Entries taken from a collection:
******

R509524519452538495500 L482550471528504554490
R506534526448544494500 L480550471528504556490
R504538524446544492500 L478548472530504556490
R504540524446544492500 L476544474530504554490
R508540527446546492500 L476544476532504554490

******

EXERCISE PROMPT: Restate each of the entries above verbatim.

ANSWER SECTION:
R509524519452538495500 L482550471528504554490
R506534526448544494500 L480550471528504556490
R504538524446544492500 L478548472530504556490
R504540524446544492500 L476544474530504554490
R508540527446546492500 L476544476532504554490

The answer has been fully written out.